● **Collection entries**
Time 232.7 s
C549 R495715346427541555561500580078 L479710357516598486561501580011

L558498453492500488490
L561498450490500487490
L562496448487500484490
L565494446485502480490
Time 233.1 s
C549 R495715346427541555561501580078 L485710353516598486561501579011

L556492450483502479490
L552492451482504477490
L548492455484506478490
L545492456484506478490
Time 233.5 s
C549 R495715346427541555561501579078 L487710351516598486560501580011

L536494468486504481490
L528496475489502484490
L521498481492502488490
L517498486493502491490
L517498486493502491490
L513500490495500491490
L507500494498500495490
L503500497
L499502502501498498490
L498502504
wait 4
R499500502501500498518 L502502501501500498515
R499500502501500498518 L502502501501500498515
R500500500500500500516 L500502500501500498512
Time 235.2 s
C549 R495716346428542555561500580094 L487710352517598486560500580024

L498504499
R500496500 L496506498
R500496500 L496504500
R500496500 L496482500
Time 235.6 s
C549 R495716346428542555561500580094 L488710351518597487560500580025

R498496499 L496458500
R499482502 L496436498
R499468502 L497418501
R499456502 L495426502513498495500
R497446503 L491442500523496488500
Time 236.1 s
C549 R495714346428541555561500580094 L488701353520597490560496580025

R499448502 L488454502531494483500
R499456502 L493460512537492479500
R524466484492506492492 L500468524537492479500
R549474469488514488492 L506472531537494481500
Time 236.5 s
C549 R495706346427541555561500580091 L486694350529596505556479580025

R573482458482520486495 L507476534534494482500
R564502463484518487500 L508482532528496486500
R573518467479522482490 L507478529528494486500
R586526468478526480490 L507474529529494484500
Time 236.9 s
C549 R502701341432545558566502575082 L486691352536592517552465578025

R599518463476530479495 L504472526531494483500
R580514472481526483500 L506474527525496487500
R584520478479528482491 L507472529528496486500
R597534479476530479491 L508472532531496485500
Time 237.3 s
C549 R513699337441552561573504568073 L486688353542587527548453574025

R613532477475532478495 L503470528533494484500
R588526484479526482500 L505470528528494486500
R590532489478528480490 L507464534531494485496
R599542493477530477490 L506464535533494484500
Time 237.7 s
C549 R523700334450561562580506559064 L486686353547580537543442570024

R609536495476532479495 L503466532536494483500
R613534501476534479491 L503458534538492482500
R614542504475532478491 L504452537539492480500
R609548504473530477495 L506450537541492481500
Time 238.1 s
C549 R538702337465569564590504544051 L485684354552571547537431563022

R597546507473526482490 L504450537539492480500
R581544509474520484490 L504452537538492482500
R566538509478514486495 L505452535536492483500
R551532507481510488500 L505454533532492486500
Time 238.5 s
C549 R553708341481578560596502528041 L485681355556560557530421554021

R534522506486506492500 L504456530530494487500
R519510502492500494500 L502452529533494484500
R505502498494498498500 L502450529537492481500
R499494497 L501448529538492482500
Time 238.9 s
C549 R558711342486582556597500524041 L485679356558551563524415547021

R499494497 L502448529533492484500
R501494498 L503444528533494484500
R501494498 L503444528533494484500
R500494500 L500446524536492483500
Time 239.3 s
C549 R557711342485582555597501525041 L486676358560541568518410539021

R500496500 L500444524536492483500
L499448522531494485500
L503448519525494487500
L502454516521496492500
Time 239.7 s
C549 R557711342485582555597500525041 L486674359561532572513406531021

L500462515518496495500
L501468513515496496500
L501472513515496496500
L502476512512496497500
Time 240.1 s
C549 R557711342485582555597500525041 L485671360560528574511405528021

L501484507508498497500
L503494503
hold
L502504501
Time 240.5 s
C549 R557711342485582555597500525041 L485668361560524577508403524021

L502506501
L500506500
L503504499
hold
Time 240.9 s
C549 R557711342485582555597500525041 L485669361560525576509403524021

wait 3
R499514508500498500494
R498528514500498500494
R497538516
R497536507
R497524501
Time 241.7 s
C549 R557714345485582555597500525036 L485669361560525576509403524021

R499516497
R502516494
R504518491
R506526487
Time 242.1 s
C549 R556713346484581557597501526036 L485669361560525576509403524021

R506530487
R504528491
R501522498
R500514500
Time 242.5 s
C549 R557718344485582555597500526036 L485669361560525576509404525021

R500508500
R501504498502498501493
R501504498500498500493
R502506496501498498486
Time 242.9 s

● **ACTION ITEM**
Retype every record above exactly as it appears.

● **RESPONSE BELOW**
Time 232.7 s
C549 R495715346427541555561500580078 L479710357516598486561501580011

L558498453492500488490
L561498450490500487490
L562496448487500484490
L565494446485502480490
Time 233.1 s
C549 R495715346427541555561501580078 L485710353516598486561501579011

L556492450483502479490
L552492451482504477490
L548492455484506478490
L545492456484506478490
Time 233.5 s
C549 R495715346427541555561501579078 L487710351516598486560501580011

L536494468486504481490
L528496475489502484490
L521498481492502488490
L517498486493502491490
L517498486493502491490
L513500490495500491490
L507500494498500495490
L503500497
L499502502501498498490
L498502504
wait 4
R499500502501500498518 L502502501501500498515
R499500502501500498518 L502502501501500498515
R500500500500500500516 L500502500501500498512
Time 235.2 s
C549 R495716346428542555561500580094 L487710352517598486560500580024

L498504499
R500496500 L496506498
R500496500 L496504500
R500496500 L496482500
Time 235.6 s
C549 R495716346428542555561500580094 L488710351518597487560500580025

R498496499 L496458500
R499482502 L496436498
R499468502 L497418501
R499456502 L495426502513498495500
R497446503 L491442500523496488500
Time 236.1 s
C549 R495714346428541555561500580094 L488701353520597490560496580025

R499448502 L488454502531494483500
R499456502 L493460512537492479500
R524466484492506492492 L500468524537492479500
R549474469488514488492 L506472531537494481500
Time 236.5 s
C549 R495706346427541555561500580091 L486694350529596505556479580025

R573482458482520486495 L507476534534494482500
R564502463484518487500 L508482532528496486500
R573518467479522482490 L507478529528494486500
R586526468478526480490 L507474529529494484500
Time 236.9 s
C549 R502701341432545558566502575082 L486691352536592517552465578025

R599518463476530479495 L504472526531494483500
R580514472481526483500 L506474527525496487500
R584520478479528482491 L507472529528496486500
R597534479476530479491 L508472532531496485500
Time 237.3 s
C549 R513699337441552561573504568073 L486688353542587527548453574025

R613532477475532478495 L503470528533494484500
R588526484479526482500 L505470528528494486500
R590532489478528480490 L507464534531494485496
R599542493477530477490 L506464535533494484500
Time 237.7 s
C549 R523700334450561562580506559064 L486686353547580537543442570024

R609536495476532479495 L503466532536494483500
R613534501476534479491 L503458534538492482500
R614542504475532478491 L504452537539492480500
R609548504473530477495 L506450537541492481500
Time 238.1 s
C549 R538702337465569564590504544051 L485684354552571547537431563022

R597546507473526482490 L504450537539492480500
R581544509474520484490 L504452537538492482500
R566538509478514486495 L505452535536492483500
R551532507481510488500 L505454533532492486500
Time 238.5 s
C549 R553708341481578560596502528041 L485681355556560557530421554021

R534522506486506492500 L504456530530494487500
R519510502492500494500 L502452529533494484500
R505502498494498498500 L502450529537492481500
R499494497 L501448529538492482500
Time 238.9 s
C549 R558711342486582556597500524041 L485679356558551563524415547021

R499494497 L502448529533492484500
R501494498 L503444528533494484500
R501494498 L503444528533494484500
R500494500 L500446524536492483500
Time 239.3 s
C549 R557711342485582555597501525041 L486676358560541568518410539021

R500496500 L500444524536492483500
L499448522531494485500
L503448519525494487500
L502454516521496492500
Time 239.7 s
C549 R557711342485582555597500525041 L486674359561532572513406531021

L500462515518496495500
L501468513515496496500
L501472513515496496500
L502476512512496497500
Time 240.1 s
C549 R557711342485582555597500525041 L485671360560528574511405528021

L501484507508498497500
L503494503
hold
L502504501
Time 240.5 s
C549 R557711342485582555597500525041 L485668361560524577508403524021

L502506501
L500506500
L503504499
hold
Time 240.9 s
C549 R557711342485582555597500525041 L485669361560525576509403524021

wait 3
R499514508500498500494
R498528514500498500494
R497538516
R497536507
R497524501
Time 241.7 s
C549 R557714345485582555597500525036 L485669361560525576509403524021

R499516497
R502516494
R504518491
R506526487
Time 242.1 s
C549 R556713346484581557597501526036 L485669361560525576509403524021

R506530487
R504528491
R501522498
R500514500
Time 242.5 s
C549 R557718344485582555597500526036 L485669361560525576509404525021

R500508500
R501504498502498501493
R501504498500498500493
R502506496501498498486
Time 242.9 s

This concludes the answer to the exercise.